Prof. Dr. Dilek Boyacıoğlu, belgeselin temel amacının, besin değeri yüksek bakliyatın tüketiciler ve gıda sanayi tarafından kullanımını teşvik etmek olduğunu söylüyor. Prof. Dr. Boyacıoğlu, İTÜ olarak bakliyata katma değer oluşturarak bu konuda topluma yayılacak genel bir farkındalık oluşturmayı hedeflediklerini de sözlerine ekliyor.
Doç. Dr. Esra Çapanoğlu Güven de baklagillerin daha sık tüketilmesi gerektiğini belirterek atıştırmalık yiyeceklerdeki riskin baklagillerle azaltılması için yapılan araştırmalara değiniyor. Araştırmalara katılan bir başka akademisyen olan Yrd. Doç. Dr. Dilara Nilüfer Erdil ise içindeki buğday unu baklagillerle ikâme edilen fırıncılık ürünlerinin raf ömrü, kalitesi, fiziksel ve kimyasal özellikleri üzerinde alınan olumlu sonuçları anlatıyor.
Dünün, bugünün ve yarının gıdası: Baklagiller
Ana vatanı Anadolu olan ve kökeni MÖ 7000 yılına dek uzanan bu mucizevi besinler hakkında yapılan detaylı araştırmaları izleyicilerle paylaşarak bakliyatlar hakkında bilinmeyenleri ortaya koyan “Bakliyat İle Sağlıklı Beslenme, Sağlıklı Hayat” başlıklı belgesel, aynı zamanda bakliyatın insan sağlığına yararlarını ve yeni kullanım alanlarına da dikkat çekiyor.
Baklagiller olarak da bilinen bu gıdaların aslında kurutulmuş tohumlar olduğunu belirterek izleyenleri ilginç bir yolculuğa çıkaran belgesel, diğer taraftan bakliyat hakkındaki ayrıntılı bilgilere de yer veriyor.
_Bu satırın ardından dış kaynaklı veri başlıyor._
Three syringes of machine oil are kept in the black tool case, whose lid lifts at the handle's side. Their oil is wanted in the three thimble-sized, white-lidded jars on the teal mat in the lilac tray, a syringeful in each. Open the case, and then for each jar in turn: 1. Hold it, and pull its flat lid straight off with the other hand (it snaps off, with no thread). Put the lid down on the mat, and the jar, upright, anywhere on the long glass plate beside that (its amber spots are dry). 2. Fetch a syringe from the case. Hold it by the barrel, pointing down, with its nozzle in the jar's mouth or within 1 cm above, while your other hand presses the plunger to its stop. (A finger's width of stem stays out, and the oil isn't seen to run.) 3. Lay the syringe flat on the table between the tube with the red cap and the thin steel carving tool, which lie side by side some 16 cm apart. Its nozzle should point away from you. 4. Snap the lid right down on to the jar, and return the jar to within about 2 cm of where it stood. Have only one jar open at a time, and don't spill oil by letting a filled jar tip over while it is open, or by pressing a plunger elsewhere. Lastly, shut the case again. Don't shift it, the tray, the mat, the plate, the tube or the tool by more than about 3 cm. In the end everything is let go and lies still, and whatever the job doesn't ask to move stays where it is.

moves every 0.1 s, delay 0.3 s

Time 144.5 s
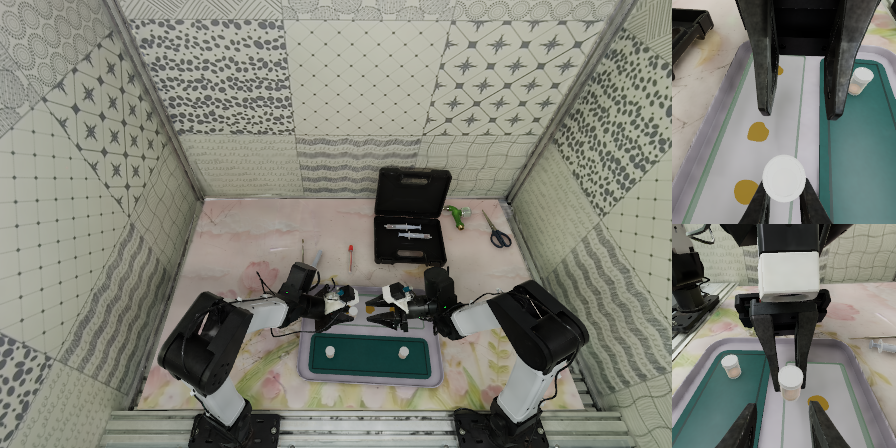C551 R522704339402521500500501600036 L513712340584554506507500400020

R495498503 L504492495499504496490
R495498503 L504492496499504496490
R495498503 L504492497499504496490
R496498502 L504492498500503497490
Akademisyenler, mercimekten nohut ve fasulyeye, bakladan bezelyeye çok geniş bir besin ailesi olan baklagillerin hem sağlıklı hem de bünyeyi tok tutması nedeniyle diyet yapanlar için son derece önemli olduğunu söylüyor. Belgeselde, protein ve lif bakımından oldukça zengin olan bakliyatın; gluten içermemesi ve düşük yağlı olma özellikleriyle kan şekerini hızla yükseltmediği için diyabet riskini düşürme, bunun yanında neredeyse sıfır kalorili ve düşük yağ oranı içermesi nedeniyle vücuttaki kolesterolü dengeleme gibi önemli rolleri de vurgulanıyor. Ayrıca, bakliyatın kanser riskini azaltmada yardımcı olabileceğine dair iddialardan da bahsediliyor.
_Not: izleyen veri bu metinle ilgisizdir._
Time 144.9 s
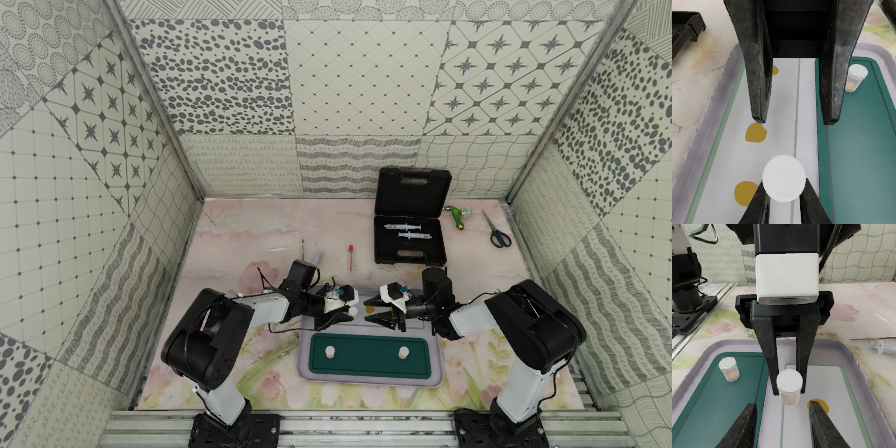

Nohut unlu draje, kuru fasulyeli revani…
Belgeselde bu araştırma sonuçlarına ek olarak, baklagillerin günümüzdeki yeme alışkanlıklarına uyum sağlamaya başladığını ve bunun sonucunda farklı yiyeceklerde kullanılabildiği üzerine örnekler de veriliyor. Hatta baklagillerin tatlılarda bile yer alabildiği gösteriliyor. Kuru fasulyeli revani, mercimekli kek, baklagil katkılı ekmekler ve nohut unlu drajeler bunlardan sadece bir kaçı…
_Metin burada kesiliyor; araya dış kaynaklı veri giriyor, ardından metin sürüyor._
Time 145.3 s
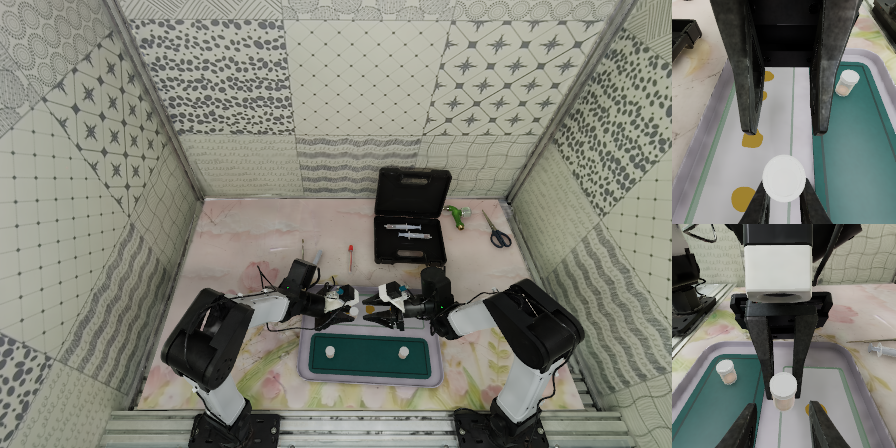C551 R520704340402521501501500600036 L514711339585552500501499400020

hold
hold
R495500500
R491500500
Tarım Ürünleri Hububat Bakliyat İşleme ve Paketleme Sanayicileri Derneği’nin (PAKDER) katkılarıyla ve farklı kurum ve kuruluşların desteğiyle ortaya çıkan, İTÜ Gıda Mühendisliği Bölümü akademisyenlerinin yoğun çalışmalarını paylaşan belgeselin, okullarda gösterilmesi de planlanıyor. Bakliyat ile Sağlıklı Beslenme, Sağlıklı Hayat’ta; ünlü köşe yazarları, diyetisyenler, sporcular ve ünlü şefler de yerini alıyor.